In response to Defendant's argument that Indiana law does not allow for a conversion claim to be brought alongside a breach of contract claim, Plaintiff states: "Because parties may plead claims in the alternative, Plaintiff has pled factual allegations sufficient to support claims for promissory estoppel, fraud, and negligence[.]" (Pl. Br., ECF No. 27 at 23.) Thus, Plaintiff's brief appears to concede that conversion and breach of contract claims may not be brought together, especially given the opening sentence of this section of the brief: "Defendants argue that Plaintiff cannot bring tort claims for promissory estoppel, fraud, conversion, and negligence alongside its contract claims." (Id.) Regardless, by not responding to Defendant's argument that breach of contract and conversion claims may not be brought alongside each other, Plaintiff has waived any argument to the contrary. See Firestone Fin. Corp. v. Meyer, 796 F.3d 822, 825 (7th Cir. 2015) (a party generally forfeits an argument or issue not raised in response to a motion to dismiss).
E. Negligence
Plaintiff alleges that Defendants owed Plaintiff a duty to "properly screen, hire, retain, and supervise the company it engaged to perform the services it promised Plaintiff" and to "[t]ake appropriate steps and implement appropriate measures and policies to learn of and correct Oceanpointe and other entities' failure to rehabilitate the property, locate tenants for the property, manage the property, and perform other services promised by Defendants to Plaintiff." Defendants argue that Plaintiff has not sufficiently alleged that Defendants owed Plaintiff a duty, nor has it alleged the existence of an employer-employee relationship between Defendants and Oceanpointe or other entities from which such a duty would arise. Defendants also argue that Plaintiff's claim is barred by the economic loss doctrine, which only allows for recovery of damage for personal injury or damage to property under a negligence claim.
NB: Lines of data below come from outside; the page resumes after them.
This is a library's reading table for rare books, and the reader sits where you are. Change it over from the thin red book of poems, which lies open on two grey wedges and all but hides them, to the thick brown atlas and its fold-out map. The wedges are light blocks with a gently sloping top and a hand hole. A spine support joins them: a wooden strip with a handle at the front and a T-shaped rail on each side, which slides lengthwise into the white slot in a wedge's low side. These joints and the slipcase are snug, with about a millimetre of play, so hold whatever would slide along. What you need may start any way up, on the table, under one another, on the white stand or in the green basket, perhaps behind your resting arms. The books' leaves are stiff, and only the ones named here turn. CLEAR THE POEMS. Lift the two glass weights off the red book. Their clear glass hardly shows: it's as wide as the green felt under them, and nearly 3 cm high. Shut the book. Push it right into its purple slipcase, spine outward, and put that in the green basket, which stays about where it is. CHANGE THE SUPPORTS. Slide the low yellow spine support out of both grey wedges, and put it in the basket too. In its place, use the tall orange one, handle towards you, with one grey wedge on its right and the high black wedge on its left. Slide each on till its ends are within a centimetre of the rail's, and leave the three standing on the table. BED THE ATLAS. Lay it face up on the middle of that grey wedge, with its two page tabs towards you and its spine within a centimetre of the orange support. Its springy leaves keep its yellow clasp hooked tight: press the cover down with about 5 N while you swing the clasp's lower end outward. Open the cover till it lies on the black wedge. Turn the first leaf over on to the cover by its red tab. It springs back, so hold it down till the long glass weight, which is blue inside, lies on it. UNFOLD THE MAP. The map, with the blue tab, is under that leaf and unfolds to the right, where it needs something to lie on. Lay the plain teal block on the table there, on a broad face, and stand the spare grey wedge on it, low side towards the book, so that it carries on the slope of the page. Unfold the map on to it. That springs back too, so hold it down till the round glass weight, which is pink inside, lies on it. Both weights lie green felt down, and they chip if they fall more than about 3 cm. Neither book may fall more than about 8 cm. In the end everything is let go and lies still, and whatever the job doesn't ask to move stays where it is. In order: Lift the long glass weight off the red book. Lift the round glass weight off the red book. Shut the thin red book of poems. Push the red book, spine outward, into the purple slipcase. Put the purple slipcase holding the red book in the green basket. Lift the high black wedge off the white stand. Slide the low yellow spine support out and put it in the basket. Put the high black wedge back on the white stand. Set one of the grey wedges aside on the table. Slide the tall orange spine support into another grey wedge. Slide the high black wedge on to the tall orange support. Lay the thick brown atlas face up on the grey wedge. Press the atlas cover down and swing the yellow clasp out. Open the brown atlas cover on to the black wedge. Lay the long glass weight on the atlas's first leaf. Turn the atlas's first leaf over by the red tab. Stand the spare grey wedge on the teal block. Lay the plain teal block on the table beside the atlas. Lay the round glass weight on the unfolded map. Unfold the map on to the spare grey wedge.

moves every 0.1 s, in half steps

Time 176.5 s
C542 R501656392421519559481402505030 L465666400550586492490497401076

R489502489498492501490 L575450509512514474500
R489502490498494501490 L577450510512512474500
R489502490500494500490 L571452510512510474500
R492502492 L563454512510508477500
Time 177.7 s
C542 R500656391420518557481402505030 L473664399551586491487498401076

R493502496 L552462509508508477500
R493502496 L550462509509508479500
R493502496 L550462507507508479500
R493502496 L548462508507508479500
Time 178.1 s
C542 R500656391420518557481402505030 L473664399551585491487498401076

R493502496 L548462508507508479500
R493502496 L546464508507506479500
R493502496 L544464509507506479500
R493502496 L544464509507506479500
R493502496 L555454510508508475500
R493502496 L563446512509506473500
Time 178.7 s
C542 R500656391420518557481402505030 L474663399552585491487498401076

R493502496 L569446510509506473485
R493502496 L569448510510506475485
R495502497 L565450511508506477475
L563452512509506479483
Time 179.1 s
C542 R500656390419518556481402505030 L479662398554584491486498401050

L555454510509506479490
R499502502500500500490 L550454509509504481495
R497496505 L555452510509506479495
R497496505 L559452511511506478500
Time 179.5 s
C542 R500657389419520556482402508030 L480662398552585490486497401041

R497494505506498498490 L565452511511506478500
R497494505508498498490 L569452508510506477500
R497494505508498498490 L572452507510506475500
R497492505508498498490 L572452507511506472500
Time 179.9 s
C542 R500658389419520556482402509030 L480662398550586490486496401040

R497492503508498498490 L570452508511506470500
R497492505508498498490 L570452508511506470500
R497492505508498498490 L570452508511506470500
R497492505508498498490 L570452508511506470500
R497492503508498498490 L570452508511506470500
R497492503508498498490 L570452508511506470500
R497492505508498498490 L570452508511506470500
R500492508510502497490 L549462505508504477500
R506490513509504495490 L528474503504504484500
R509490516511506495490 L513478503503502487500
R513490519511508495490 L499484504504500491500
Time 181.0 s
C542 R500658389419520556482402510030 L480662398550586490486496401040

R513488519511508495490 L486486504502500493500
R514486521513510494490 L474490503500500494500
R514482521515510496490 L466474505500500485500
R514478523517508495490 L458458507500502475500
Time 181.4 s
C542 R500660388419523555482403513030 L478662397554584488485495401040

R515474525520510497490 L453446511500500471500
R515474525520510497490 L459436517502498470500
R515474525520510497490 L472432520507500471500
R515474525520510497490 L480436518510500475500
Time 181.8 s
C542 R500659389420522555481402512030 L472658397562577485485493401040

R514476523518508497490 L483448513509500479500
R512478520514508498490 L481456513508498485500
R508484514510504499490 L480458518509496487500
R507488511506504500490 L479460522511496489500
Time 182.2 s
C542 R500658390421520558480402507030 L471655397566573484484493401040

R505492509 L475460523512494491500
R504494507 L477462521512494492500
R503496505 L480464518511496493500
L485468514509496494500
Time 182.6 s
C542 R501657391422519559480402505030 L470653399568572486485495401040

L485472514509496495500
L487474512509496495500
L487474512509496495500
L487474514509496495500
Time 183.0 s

In response, Plaintiff argues that it specifically pleaded that Defendants owed Plaintiffs a duty to "take appropriate steps and implement appropriate measures and policies to learn of and correct Oceanpointe's and other entities' failure to rehabilitate the Properties, locate tenants for the Properties, [and] manage the Property." Plain- tiffs dispute that the economic loss doctrine applies, arguing that they alleged Defendants' negligence "was the proximate cause of physical damage to the Properties because the Properties remained empty, neglected, and unmaintained."
Under Indiana law, a claim for negligent retention and supervision—which Plaintiff appears to allege—has three elements: "1) a duty of care owed by an employer to a third person; 2) a breach of that duty; and 3) injury to the third person proximately caused by the employer's breach." Scott v. Retz, 916 N.E.2d 252, 257 (Ind. Ct. App. 2009). The question of whether a duty exists is a question of law for the Court to decide. See Rogers v. Martin, 63 N.E.3d 316, 321 (Ind. 2016). Plaintiff has failed to allege the existence of a duty Defendants owed the Plaintiff. Plaintiff's Complaint alleges that Defendants' failed to take appropriate steps to supervise Oceanpointe and other entities and correct their failures, but has not alleged a master/servant or employer/employee relationship between Defendants and the other entities, nor do the allegations clearly set forth the mechanics of the relationship such that the Court could infer the existence of an employer/employee relationship. Plaintiff does not allege that Oceanpointe and/or the other entities were under Defendants' control or that Defendants had the power to hire, fire, or otherwise supervise the entities. In sum, Plaintiff fails to allege the existence of a relationship (or facts allowing the Court to infer such a relationship) between Defendants and Oceanpointe or the other unnamed entities that would create a duty owed by Defendants. Therefore, Plaintiff's negligence claim is dismissed.
F. Indiana Deceptive Consumer Sales Act
Plaintiff asserts Defendants have violated the Indiana Deceptive Consumer Sales Act (IDCSA), alleging that Defendants "intentionally and materially misrepresented to Plaintiff the nature of the program offered by Defendants and the nature of the investment products sold to Plaintiff." (Compl., ECF No. 1 at 16.) The IDCSA prohibits a supplier from committing an unfair, abusive, or deceptive act, omission, or practice in connection with a consumer transaction. IND. CODE § 24-5-0.5-3. A consumer transaction is defined as "a sale, lease, assignment, award by chance, or other disposition of an item of personal property, real property, a service, or an intangible . . . to a person for purposes that are primarily personal, familial, charitable, agricultural, or household, or a solicitation to supply any of these things." IND. CODE § 24-5-0.5-2(a)(1).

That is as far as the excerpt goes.